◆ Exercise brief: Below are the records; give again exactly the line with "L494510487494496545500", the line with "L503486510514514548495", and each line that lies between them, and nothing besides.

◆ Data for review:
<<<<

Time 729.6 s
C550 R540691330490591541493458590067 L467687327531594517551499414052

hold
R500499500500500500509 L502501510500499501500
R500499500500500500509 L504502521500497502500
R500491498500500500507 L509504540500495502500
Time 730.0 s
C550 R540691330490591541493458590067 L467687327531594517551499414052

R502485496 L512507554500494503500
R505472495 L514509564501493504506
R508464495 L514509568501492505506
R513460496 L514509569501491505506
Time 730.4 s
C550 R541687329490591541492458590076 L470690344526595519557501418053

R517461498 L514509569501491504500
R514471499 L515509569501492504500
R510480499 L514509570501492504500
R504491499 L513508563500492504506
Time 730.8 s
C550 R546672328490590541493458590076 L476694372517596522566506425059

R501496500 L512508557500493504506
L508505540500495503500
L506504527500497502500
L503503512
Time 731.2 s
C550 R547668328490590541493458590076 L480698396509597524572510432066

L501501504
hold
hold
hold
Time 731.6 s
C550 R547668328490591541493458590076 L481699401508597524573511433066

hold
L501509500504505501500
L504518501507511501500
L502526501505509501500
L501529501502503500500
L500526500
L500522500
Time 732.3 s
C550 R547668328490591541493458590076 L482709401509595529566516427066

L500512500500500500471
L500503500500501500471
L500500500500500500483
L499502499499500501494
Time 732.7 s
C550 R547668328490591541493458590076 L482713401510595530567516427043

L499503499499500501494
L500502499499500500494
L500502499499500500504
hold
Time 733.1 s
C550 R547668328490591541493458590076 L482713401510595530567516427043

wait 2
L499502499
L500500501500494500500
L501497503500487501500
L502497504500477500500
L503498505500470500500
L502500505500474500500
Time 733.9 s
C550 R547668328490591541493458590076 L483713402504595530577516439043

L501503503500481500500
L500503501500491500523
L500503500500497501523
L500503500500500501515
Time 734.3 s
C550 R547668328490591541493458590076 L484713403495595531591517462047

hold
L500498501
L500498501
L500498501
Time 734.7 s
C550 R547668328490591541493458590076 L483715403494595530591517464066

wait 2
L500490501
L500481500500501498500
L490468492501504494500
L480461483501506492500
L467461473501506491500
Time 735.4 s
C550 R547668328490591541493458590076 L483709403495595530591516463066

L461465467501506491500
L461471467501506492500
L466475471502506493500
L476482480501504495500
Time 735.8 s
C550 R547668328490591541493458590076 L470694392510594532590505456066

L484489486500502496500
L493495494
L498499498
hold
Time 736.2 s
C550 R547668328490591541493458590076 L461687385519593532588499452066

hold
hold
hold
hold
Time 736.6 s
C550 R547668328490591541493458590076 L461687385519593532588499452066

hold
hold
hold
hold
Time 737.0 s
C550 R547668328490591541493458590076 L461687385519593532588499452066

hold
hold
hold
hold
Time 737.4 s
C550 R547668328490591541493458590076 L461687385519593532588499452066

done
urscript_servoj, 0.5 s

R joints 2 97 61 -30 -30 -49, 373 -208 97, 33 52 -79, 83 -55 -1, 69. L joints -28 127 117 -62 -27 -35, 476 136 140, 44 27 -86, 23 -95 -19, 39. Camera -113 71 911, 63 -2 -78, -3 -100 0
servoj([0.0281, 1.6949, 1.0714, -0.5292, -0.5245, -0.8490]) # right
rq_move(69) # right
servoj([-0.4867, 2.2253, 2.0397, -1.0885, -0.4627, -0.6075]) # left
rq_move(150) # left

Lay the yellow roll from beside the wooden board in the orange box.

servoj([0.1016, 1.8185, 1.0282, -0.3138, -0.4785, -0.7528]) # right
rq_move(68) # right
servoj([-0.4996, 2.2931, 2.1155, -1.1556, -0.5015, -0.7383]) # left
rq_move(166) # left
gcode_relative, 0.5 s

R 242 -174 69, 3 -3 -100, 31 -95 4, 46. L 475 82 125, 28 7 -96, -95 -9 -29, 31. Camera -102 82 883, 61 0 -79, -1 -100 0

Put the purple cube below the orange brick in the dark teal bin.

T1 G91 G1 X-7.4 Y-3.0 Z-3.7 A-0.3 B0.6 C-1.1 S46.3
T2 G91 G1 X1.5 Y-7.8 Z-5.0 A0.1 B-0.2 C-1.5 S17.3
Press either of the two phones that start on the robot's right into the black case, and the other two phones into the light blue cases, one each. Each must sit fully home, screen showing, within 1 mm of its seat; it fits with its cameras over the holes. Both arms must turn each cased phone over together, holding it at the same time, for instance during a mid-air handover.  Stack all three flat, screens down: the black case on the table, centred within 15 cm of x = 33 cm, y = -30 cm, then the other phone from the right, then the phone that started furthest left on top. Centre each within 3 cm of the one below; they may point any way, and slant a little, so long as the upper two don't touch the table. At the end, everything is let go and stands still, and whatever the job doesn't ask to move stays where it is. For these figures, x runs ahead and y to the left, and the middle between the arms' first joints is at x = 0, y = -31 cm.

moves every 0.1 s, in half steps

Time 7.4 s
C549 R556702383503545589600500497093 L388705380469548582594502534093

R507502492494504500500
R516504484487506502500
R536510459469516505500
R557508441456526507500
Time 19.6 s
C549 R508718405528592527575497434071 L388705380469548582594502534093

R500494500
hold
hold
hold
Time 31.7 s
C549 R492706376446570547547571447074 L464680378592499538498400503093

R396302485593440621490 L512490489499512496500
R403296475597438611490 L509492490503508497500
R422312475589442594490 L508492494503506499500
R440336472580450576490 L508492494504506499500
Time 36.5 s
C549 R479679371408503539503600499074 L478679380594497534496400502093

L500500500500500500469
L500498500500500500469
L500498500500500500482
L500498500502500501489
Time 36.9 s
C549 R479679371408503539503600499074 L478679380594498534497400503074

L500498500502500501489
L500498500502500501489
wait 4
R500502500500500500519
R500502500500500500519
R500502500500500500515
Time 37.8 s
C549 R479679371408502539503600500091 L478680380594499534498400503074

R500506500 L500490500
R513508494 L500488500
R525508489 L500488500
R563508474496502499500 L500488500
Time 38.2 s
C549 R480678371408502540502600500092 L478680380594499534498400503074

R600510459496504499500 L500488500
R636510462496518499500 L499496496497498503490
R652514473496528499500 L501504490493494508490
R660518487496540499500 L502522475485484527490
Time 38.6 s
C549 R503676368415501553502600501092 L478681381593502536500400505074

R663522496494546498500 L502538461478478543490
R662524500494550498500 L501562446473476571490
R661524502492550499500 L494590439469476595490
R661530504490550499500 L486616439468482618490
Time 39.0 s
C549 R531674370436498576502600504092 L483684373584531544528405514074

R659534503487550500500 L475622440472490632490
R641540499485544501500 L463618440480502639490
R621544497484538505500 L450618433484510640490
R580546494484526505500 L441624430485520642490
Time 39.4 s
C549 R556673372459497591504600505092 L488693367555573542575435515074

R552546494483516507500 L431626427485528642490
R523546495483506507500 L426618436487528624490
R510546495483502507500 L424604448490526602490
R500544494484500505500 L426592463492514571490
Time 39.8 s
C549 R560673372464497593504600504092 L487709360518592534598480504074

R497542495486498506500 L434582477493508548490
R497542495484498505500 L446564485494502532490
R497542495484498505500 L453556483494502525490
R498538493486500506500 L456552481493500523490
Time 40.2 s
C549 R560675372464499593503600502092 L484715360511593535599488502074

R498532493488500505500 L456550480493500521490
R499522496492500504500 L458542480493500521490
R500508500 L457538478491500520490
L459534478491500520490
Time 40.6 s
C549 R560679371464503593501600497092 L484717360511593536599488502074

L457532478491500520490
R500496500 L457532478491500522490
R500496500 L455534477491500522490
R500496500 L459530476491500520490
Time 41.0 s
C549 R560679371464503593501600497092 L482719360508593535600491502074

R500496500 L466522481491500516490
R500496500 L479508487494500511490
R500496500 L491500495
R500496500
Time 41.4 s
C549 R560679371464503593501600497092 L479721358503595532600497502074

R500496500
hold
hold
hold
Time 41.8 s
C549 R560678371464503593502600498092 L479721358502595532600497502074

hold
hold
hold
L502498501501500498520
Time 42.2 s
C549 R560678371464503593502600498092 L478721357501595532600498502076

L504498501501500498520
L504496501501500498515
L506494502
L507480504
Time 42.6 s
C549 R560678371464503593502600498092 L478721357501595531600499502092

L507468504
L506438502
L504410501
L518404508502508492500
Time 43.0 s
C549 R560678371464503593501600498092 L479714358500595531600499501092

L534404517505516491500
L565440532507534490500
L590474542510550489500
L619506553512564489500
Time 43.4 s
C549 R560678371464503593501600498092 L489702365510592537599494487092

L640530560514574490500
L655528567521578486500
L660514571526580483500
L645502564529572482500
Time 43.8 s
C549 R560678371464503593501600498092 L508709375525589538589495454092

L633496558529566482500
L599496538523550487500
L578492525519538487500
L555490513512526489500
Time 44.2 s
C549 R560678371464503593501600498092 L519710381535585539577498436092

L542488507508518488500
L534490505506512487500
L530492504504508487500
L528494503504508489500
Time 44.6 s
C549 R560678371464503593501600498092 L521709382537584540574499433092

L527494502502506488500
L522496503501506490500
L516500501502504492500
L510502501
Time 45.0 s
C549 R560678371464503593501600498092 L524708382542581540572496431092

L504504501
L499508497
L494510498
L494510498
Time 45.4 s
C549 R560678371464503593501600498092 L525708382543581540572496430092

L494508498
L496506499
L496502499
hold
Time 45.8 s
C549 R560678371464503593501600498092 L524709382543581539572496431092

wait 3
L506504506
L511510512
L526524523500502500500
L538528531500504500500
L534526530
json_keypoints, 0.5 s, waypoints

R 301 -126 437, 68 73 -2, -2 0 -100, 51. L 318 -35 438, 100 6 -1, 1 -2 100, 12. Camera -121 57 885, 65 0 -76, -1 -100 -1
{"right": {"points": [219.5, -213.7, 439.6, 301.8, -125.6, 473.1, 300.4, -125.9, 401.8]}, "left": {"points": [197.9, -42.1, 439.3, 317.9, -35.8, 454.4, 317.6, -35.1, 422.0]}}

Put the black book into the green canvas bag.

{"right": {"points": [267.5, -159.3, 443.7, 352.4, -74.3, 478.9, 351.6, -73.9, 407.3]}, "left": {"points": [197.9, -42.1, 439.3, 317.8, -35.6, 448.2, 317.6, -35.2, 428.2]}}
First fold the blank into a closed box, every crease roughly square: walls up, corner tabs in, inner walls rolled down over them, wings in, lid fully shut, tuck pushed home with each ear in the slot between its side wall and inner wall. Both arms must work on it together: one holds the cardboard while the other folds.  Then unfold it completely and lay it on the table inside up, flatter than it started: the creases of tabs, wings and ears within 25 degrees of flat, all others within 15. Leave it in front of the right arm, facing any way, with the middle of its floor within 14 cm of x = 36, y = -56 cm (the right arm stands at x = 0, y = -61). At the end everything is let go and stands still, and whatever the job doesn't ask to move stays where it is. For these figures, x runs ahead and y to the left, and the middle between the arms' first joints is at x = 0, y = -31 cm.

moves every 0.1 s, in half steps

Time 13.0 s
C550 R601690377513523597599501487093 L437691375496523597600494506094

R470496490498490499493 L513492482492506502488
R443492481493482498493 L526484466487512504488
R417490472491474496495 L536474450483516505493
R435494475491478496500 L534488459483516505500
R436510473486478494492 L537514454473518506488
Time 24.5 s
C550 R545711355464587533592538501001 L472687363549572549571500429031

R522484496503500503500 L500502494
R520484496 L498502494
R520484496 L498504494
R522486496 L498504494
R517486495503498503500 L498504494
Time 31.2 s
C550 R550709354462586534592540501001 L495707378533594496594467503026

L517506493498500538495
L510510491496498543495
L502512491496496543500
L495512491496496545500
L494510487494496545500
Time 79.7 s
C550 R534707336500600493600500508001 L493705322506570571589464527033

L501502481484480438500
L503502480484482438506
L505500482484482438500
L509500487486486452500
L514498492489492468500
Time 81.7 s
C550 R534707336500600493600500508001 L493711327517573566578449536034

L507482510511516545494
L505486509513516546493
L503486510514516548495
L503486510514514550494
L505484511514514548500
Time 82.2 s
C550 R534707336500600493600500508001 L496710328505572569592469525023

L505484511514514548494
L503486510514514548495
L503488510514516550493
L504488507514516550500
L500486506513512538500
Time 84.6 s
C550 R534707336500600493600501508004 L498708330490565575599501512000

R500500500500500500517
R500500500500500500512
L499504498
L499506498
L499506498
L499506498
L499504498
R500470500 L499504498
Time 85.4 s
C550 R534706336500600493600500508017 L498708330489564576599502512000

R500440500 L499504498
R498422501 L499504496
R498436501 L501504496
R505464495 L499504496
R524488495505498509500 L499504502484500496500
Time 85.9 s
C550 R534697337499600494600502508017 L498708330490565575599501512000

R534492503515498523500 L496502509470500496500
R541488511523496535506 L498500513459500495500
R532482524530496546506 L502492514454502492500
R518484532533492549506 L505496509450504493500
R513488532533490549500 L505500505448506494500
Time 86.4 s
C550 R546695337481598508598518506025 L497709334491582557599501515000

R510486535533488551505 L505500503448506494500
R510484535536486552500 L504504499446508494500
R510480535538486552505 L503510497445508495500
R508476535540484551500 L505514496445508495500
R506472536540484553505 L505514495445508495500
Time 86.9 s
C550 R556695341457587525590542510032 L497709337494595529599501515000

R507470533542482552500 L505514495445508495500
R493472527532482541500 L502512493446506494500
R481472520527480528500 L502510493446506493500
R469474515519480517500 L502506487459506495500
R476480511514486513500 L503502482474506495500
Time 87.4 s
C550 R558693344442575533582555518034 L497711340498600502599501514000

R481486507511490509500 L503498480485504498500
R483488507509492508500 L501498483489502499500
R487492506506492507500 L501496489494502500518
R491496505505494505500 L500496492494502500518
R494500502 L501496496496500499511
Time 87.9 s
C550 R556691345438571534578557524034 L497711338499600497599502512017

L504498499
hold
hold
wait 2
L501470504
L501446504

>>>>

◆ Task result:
L494510487494496545500
Time 79.7 s
C550 R534707336500600493600500508001 L493705322506570571589464527033

L501502481484480438500
L503502480484482438506
L505500482484482438500
L509500487486486452500
L514498492489492468500
Time 81.7 s
C550 R534707336500600493600500508001 L493711327517573566578449536034

L507482510511516545494
L505486509513516546493
L503486510514516548495
L503486510514514550494
L505484511514514548500
Time 82.2 s
C550 R534707336500600493600500508001 L496710328505572569592469525023

L505484511514514548494
L503486510514514548495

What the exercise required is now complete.